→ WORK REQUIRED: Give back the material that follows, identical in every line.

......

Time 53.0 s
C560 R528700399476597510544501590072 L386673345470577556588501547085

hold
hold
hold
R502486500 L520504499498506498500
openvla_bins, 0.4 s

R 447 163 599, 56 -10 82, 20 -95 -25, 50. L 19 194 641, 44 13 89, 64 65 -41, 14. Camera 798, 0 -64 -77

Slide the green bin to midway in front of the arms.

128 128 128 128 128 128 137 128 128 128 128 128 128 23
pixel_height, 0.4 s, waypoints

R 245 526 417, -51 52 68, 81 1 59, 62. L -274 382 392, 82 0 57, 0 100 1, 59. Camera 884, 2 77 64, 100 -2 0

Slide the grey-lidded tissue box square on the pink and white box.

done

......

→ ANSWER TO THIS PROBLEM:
Time 53.0 s
C560 R528700399476597510544501590072 L386673345470577556588501547085

hold
hold
hold
R502486500 L520504499498506498500
openvla_bins, 0.4 s

R 447 163 599, 56 -10 82, 20 -95 -25, 50. L 19 194 641, 44 13 89, 64 65 -41, 14. Camera 798, 0 -64 -77

Slide the green bin to midway in front of the arms.

128 128 128 128 128 128 137 128 128 128 128 128 128 23
pixel_height, 0.4 s, waypoints

R 245 526 417, -51 52 68, 81 1 59, 62. L -274 382 392, 82 0 57, 0 100 1, 59. Camera 884, 2 77 64, 100 -2 0

Slide the grey-lidded tissue box square on the pink and white box.

done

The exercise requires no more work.